Ho insegnato in un corso di base per i concorsi riservati ed ho cercato di dare ai nuovi docenti alcuni suggerimenti per insegnare. Sono d'accordo con te, insegnare è un'arte e come tale andrebbe coltivata e raffinata continuamente. Un conto è avere le conoscenze, un altro è avere le competenze !
Verifica formativa ? moduli ? programmazione ? molti non sanno che cosa siano. Certo i ragazzi sono cambiati, la società è cambiata, ma noi pretendiamo (dico noi in senso pleonastico, perchè io non la penso così), di insegnare nello stesso modo, come facevano i nostri professori. Perchè non abbiamo voluto il "concorsone", forse no era perfetto, ma almeno era un tentativo per differenziare il lavoro svolto e la professionalità. Penso che il ministro della pubblica Istruzione più lucido, che aveva in testa un vero progetto (magari discutibile e migliorabile), sia stato Berlinguer, adesso trovo il vuoto e il disinteresse per la cultura. La cultura di base, le conoscenze e competenze trasversali e relazionali, sono in questo contesto socio-economico, la carta vincente e corrispondono alle aspettative del mondo del lavoro e della società.
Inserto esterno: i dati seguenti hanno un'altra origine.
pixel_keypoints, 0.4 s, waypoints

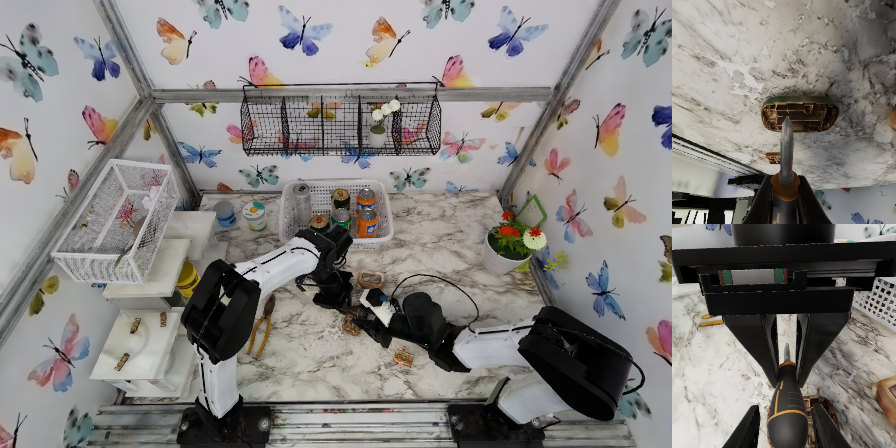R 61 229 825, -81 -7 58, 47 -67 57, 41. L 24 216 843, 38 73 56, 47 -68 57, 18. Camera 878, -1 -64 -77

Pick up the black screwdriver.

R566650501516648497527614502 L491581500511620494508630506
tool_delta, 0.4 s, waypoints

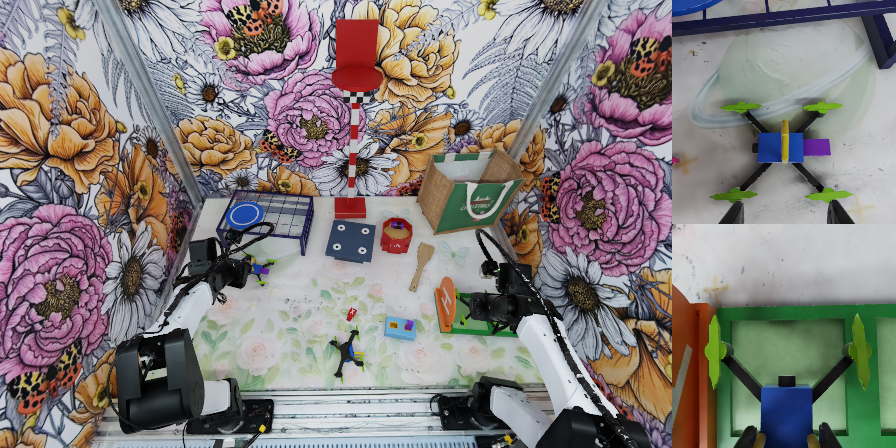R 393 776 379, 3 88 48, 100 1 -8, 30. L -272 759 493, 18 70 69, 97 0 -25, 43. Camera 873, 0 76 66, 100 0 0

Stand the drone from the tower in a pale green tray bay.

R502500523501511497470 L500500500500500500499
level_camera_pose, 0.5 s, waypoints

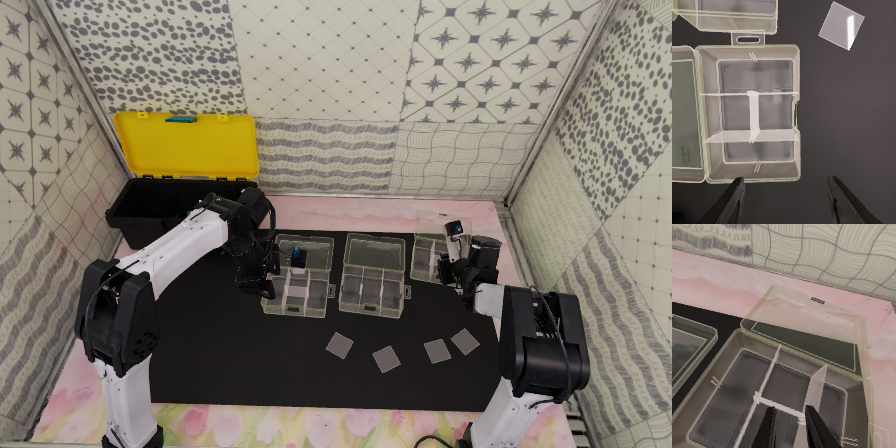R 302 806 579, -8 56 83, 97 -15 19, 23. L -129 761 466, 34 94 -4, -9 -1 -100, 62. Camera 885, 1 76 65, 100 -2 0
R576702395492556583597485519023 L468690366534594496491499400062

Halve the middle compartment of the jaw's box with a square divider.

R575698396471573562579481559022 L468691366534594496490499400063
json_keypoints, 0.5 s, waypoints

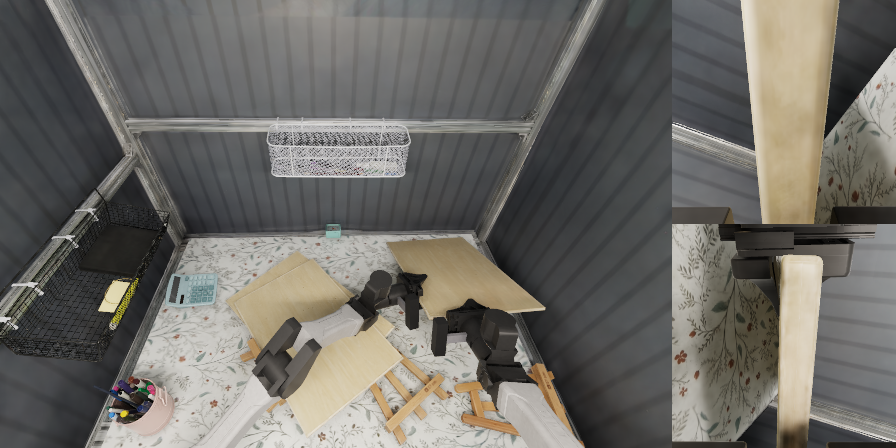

Dobbiamo insegnare ad "imparare", a studiare, fornire agli allievi un metodo di studio, senza aver la pretesa di fare mari e monti per la paura di essere "giudicati" dai nostri colleghi all'esame di stato.
Poche cose, ma fatte bene, con metodo e coerenza, che rimangano chiare nel tempo.
Tanti saluti ed auguri.
:-)
Riccardo

 enzo pietra    - 16-12-2001
è pur vero che la scuola è la patria, anzi il paradiso del socialismo reale; ordinata secondo logiche improponibili per ogni mediocre docente, alienante per chi si sbatte un poco e deve,ad esempio, preparare ogni giorno le sue sacrosante lezioni, visto che i tempi cambiano e gli spiriti santi non sempre assistono; e poi la correzione dei compiti, vero flagello per alcuni, al contrario di altri esonerati da tale incombenza; non esprimo qui il numero delle ore trascorse nelle più varie attività, dico solo che i miei ex-studenti, nel giro di pochi anni portano a casa uno stipendio superiore al mio dopo 32 anni di insegnamento; e non mi va di prostituirmi in scuole private, che sono un'ulteriore indecenza dello spirito culturale e professionale...

 ivana zancanaro    - 16-12-2001
grazie per aver espresso così chiaramente e onestamente i tuoi dubbi che coincidono con i pensieri che mi si aggrovigliano dentro ogni volta che sono a scuola...e non solo.
Insegno da 30 anni ,per fortuna non ho ancora perso la voglia di imparare e di insegnare....oggi, leggendo il tuo articolo, mi sento rincuorata perché ho potuto condividere riflessioni importanti, anche se chissà quando e quale soluzione ci sarà per la maggior parte di esse...
cordialmente

 Guido Spagnoli    - 16-12-2001
GRAZIE!!!!!
Insegno in una scuola attualmente occupata da chi ha solo voglia di perdere tempo e che viene sfruttato dagli insegnanti che non hanno il coraggio di vivere in prima persona le proprie convinzioni. Tutti i dubbi esposti sono anche i miei. Io ne ho qualche altro relativo alla buona fede oltre che alla professionalità dei colleghi.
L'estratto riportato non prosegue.